В российско-советской истории назначение чекиста на ключевой политический пост случалось трижды: Лаврентий Берия в 1953 году пересел в кресло первого зампреда Совмина, Юрий Андропов в 1982 году стал генеральным секретарем ЦК КПСС, и теперь вот бывший "особист" Николай Бордюжа возглавил администрацию президента России.
Наивному народонаселению стремительный взлет Бордюжи, всего год назад занимавшего не слишком значительный пост заместителя директора Федеральной пограничной службы, объяснили необходимостью борьбы с коррупцией и криминалом. Мол, генерал-пограничник, пользующийся авторитетом в среде "силовиков", сумеет в единый кулак собрать все силы.
Однако карьера генерала начиналась вовсе не в пограничных войсках. Николай Бордюжа вырос и получил достойное, следует полагать, воспитание в Управлении кадров КГБ СССР — он возглавлял там так называемый оргштатный отдел. А до этого служил в 3-м Главном управлении КГБ — военной контрразведке, главной функцией которой был контроль за состоянием умов и политической зрелостью армии. Кадровые военные "любили" "особистов" так же нежно, как и назначенцев из ЦК КПСС.
Кстати, из среды "особистов" вышел и новый заместитель нового руководителя администрации президента Владимир Макаров. В военной контрразведке, а потом в парткоме КГБ СССР сделал свою карьеру и нынешний руководитель аппарата Белого дома Юрий Зубаков.
Но если под "консолидацией власти" президент понимает назначение на ключевые посты "особистов" — спорить с этим никак нельзя. Тем более что интересны не столько новые назначенцы, сколько мотивы, побудившие президента выбрать именно такие кадры.
Ответ на вопрос, что двигало Ельциным, можно найти в истории генеральных секретарей ЦК КПСС. Она свидетельствует: как только генсеки начинали чувствовать свою слабость, как только рецепторы подавали им предупреждающий сигнал — товарищи по партии готовы кинуться и перегрызть глотку, так они тут же приближали тех, кто, как казалось, мог и готов предоставить информацию на потенциальных или реальных оппонентов и при этом не претендовать на самостоятельную роль в политике. Оперативная информация, полагали генсеки, позволит им защититься от возможных заговоров и переворотов.
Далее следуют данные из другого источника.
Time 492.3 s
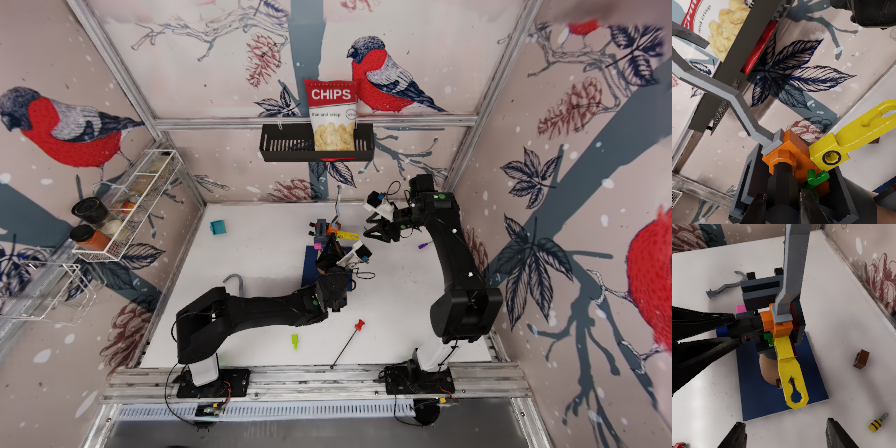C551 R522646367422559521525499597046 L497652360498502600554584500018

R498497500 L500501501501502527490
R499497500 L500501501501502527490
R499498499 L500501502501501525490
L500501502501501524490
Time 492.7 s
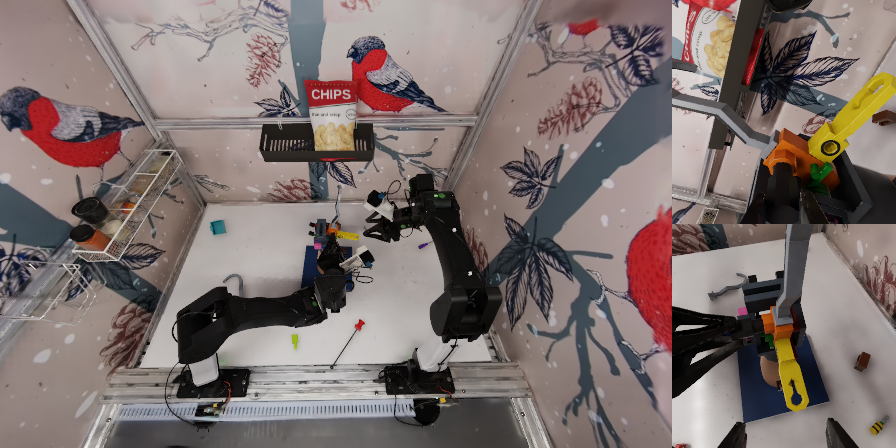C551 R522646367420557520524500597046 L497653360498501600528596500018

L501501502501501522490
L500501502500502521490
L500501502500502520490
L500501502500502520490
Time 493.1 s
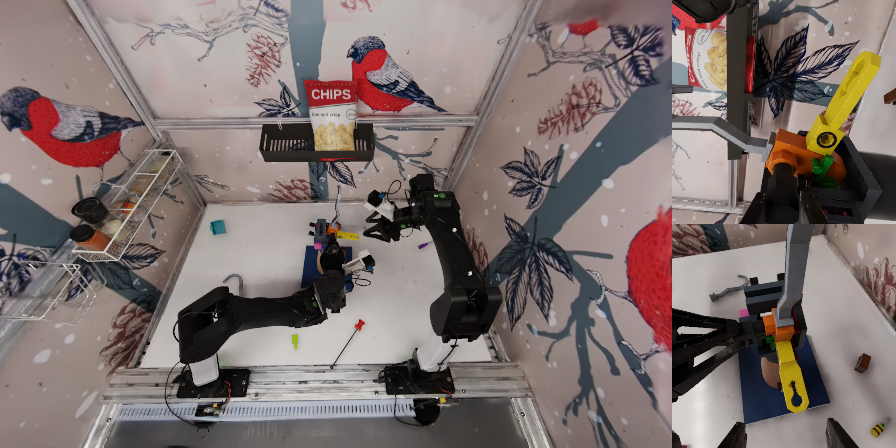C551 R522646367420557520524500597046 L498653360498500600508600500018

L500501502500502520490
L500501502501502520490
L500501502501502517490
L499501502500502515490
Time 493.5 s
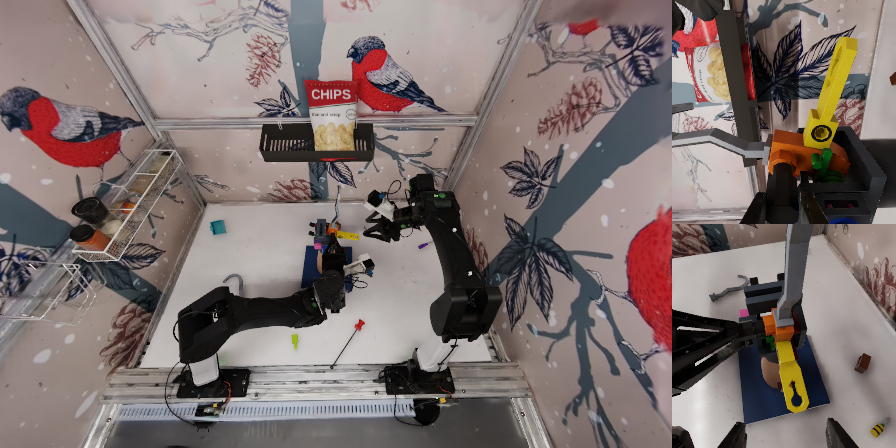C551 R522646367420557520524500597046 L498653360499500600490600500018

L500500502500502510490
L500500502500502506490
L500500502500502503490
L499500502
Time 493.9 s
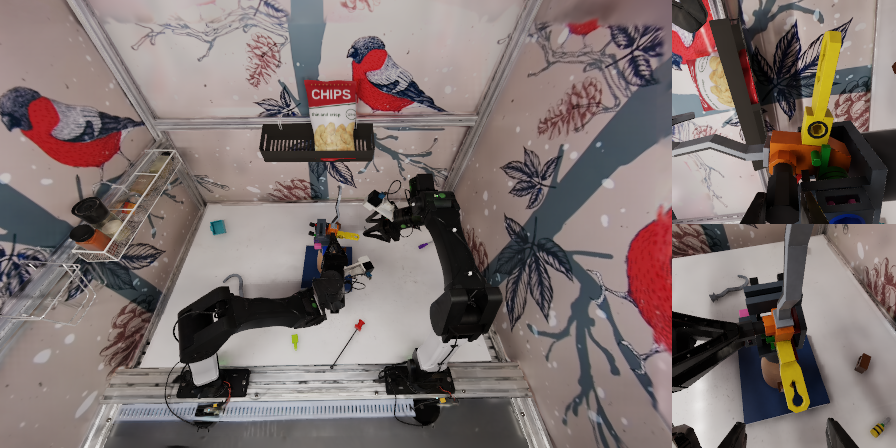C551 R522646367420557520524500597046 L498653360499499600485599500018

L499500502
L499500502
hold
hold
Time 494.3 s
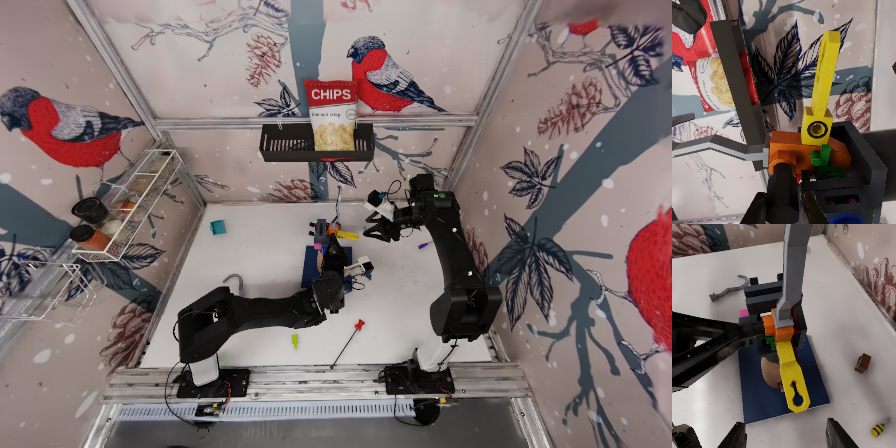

Даже перестроечный Горбачев грешил страстью к таким оперативкам. Роспись со словами "ознакомился" стоит на сообщениях Владимира Крючкова о том, с кем, и как, и сколько раз проводил время на Гавайях генерал КГБ Олег Калугин. Ему же подавали записи "прослушки" сауны, в который парился с друзьями опальный Ельцин. Вероятно, для генсека также делались видеосъемки мероприятий и людей на даче Ельцина. Так что кому как не Ельцину знать цену такой информации.
Вера в то, что комитетчики, заглянув в замочную скважину, уберегут от больших бед, вероятно, в Кремле неизбывна. Но беда в том, что страсть к такой информации, всегда, естественно, собираемой с нарушением закона, ведет к сужению, а потом и отсечению других каналов информации. Информация становится однобокой. Ни влиять на нее, ни контролировать институты гражданского общества при таком порядке вещей не могут. Да и само гражданское общество в результате оказывается в роли неприятного и ненужного шума.
Оговорюсь: ничуть не хочу сравнивать Бордюжу или Зубакова с Крючковым или Семичастным. Не погоны на их плечах вызывают опасения.
Дело, прежде всего, в традициях. Ни демократов, ни служителей Фемиды, ни законопослушных чиновников в КГБ не воспитывали — это факт. Во-вторых, дело в способности контролировать людей, прошедших выше обозначенную школу. Есть большая и принципиальная разница в том, кто дает задание работникам спецслужб: когда политики — это одно, а когда чекисты сами себе — совсем другое. Результаты порой получаются прямо противоположные.
Как-то Сергей Ковалев сказал: "Мне казалось, что Ельцин все время пытался изжить в себе секретаря обкома". Дуализм и даже разорванность натуры Ельцина наложили отпечаток на всю постсоветскую историю России. Ельцину всегда хотелось остаться в истории первым демократическим президентом свободной России. Но, видимо, комплекс несостоявшегося генсека оказался сильнее.
Ельцин не любит коммунистов не потому, что их идеология или методы правления ему чужды. Он ненавидит их — отсюда столь сильные чувства — как людей с вполне конкретными именами и фамилиями, как личных оппонентов, которые в свое время его унизили. Так ненавидят бывшего друга, переспавшего между делом с любимой женщиной. Эта женщина для Ельцина — власть. И если на пути окажутся порожденные ею — даже вполне законные и желанные — дети, как-то: демократия, гражданское общество или право, то ими ради обладания властью можно будет и пренебречь.